Beyond the Screen is a continuation of Haugen’s work to tackle online harms.

It will start with an open-source initiative involving a range of people who want reform in the way social media companies work, such as nonprofit leaders, academics, litigators and technologists.

They will work together to study the harms “created and exacerbated by social media” and identify best practices to nip them in the bud.

The nonprofit will work on this initiative with Project Liberty, a group that aims to improve the internet by creating “a more equitable digital economy and develop a new civic architecture for the digital world”.
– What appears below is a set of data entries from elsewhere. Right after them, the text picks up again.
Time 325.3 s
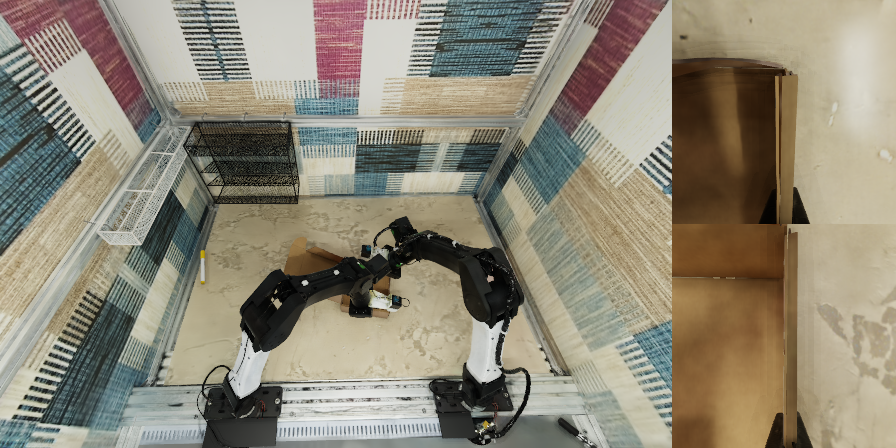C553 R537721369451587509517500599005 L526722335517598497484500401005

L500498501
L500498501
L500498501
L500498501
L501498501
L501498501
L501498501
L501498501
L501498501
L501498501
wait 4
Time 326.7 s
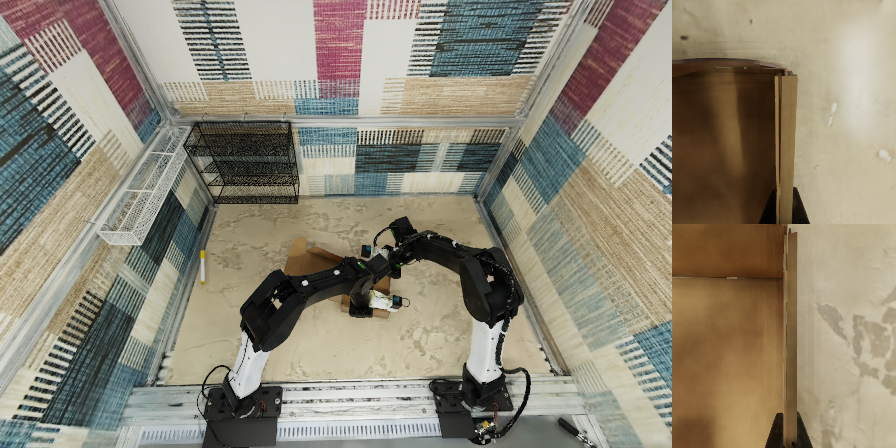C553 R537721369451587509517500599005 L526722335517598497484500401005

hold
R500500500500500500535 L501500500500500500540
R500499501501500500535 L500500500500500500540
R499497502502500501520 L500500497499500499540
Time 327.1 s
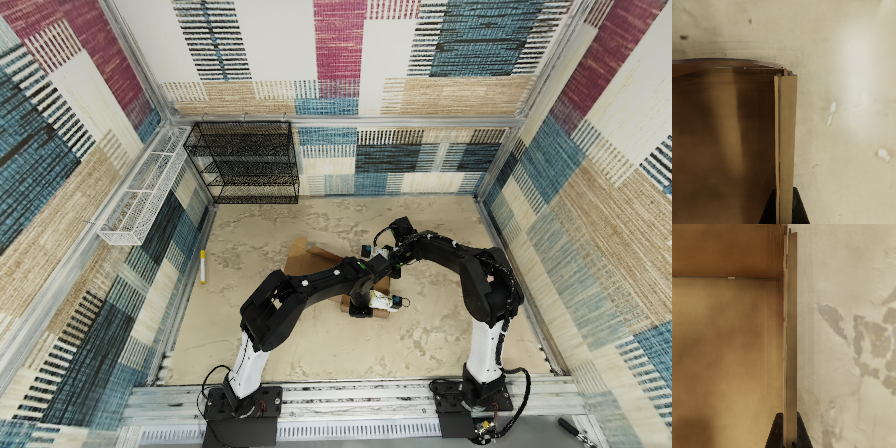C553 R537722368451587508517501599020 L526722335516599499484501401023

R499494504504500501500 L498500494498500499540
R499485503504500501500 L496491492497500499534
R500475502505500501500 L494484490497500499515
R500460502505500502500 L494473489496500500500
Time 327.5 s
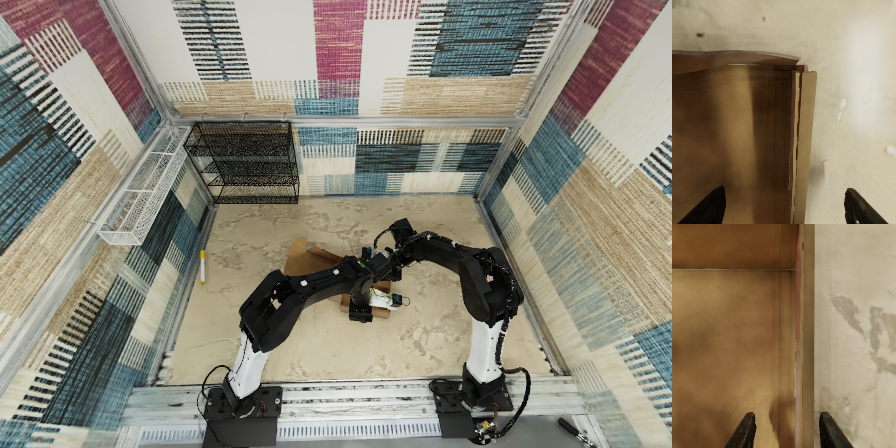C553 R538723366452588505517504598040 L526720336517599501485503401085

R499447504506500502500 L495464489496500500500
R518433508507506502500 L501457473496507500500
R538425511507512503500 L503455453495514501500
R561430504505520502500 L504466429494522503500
Project Liberty will team up with Haugen through its McCourt Institute, named after the project’s founder Frank McCourt, a partnership between Sciences Po and Georgetown University to promote digital governance.

The institute is bringing together social scientists, policy experts and technologists to create new digital governance frameworks. It has committed $50m over the next 10 years to support researchers working towards the cause.

“We are pleased to welcome Frances and her colleagues into Project Liberty’s efforts to transform how the internet works and, specifically, to fix social media and repair what it has broken,” said Shéhérazade Semsar-de Boisséson, executive director of the McCourt Institute.

Who is Frances Haugen?

A former Facebook product manager, Haugen made a splash in the world of Big Tech last year after revealing herself as the source of thousands of leaked internal documents and claiming that Facebook and its family of apps were harmful for society.

“The thing I saw at Facebook over and over again was there were conflicts of interest between what was good for the public and what was good for Facebook,” she said in an interview with CBS 60 Minutes. “And Facebook, over and over again, chose to optimise for its own interests, like making more money.”

She filed complaints to the Securities and Exchange Commission, alleging that Facebook misled investors and the public about its role in “perpetuating misinformation” and its effects on teens and mental health.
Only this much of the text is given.